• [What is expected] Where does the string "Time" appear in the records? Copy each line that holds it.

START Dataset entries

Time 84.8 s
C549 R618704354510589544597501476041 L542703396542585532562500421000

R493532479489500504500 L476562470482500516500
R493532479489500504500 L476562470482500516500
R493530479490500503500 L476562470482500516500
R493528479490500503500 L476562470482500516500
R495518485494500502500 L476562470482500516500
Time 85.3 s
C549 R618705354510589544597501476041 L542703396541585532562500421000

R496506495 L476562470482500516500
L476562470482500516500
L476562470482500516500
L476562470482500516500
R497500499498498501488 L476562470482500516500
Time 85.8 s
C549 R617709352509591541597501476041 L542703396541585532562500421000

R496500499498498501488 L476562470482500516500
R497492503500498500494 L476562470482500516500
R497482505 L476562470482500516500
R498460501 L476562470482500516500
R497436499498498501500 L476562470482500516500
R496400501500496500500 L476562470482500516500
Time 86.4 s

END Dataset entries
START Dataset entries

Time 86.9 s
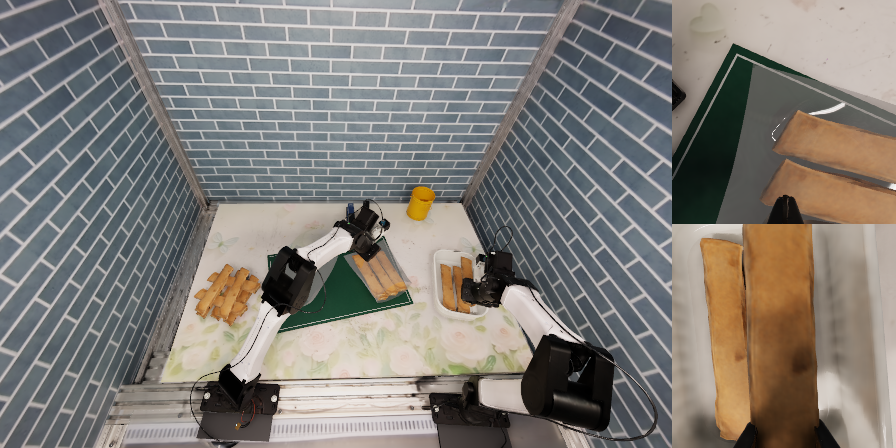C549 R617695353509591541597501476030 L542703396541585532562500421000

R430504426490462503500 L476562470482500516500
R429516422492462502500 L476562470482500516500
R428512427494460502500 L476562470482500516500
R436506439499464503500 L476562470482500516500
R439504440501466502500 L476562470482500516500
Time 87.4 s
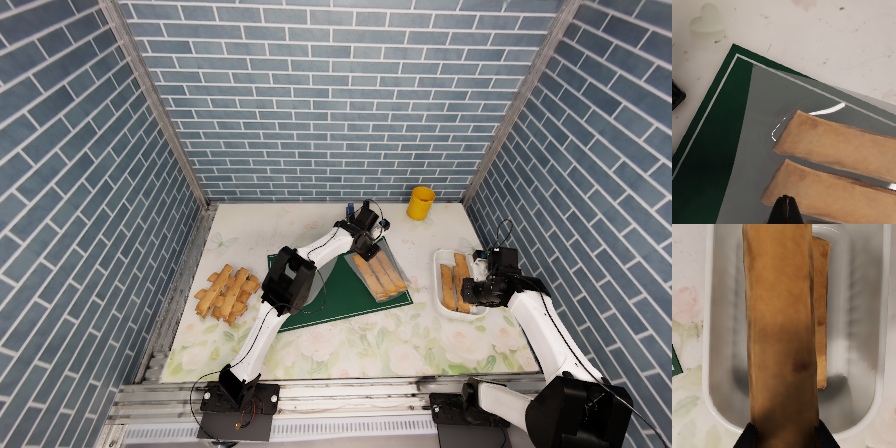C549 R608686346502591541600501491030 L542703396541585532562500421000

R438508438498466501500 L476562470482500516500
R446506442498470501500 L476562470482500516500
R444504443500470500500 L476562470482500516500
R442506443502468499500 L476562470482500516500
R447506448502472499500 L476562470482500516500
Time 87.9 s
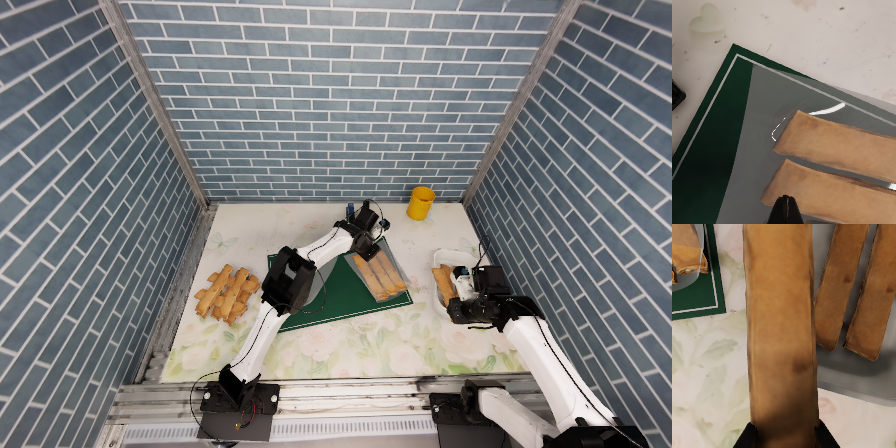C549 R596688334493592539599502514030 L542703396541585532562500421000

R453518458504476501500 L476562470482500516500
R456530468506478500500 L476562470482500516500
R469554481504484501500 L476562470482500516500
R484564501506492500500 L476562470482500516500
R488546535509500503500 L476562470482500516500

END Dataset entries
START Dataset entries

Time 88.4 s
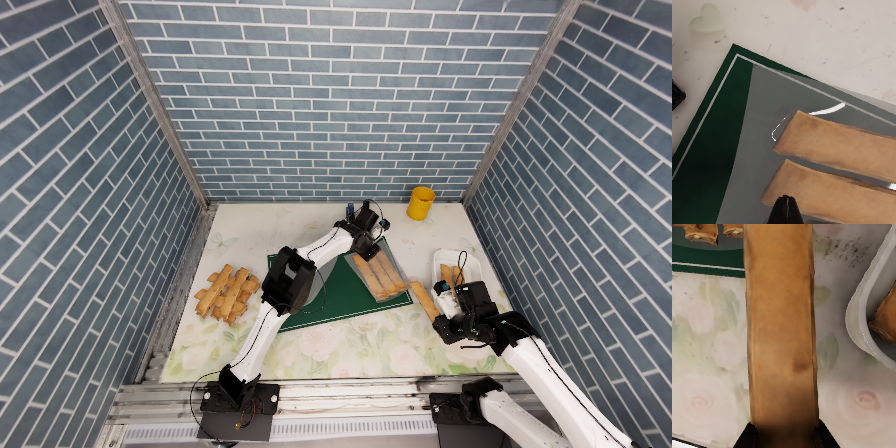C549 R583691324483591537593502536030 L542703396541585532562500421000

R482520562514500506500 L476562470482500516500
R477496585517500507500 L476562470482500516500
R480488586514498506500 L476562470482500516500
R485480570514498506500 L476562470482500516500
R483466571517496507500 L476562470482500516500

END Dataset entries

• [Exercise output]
Time 84.8 s
Time 85.3 s
Time 85.8 s
Time 86.4 s
Time 86.9 s
Time 87.4 s
Time 87.9 s
Time 88.4 s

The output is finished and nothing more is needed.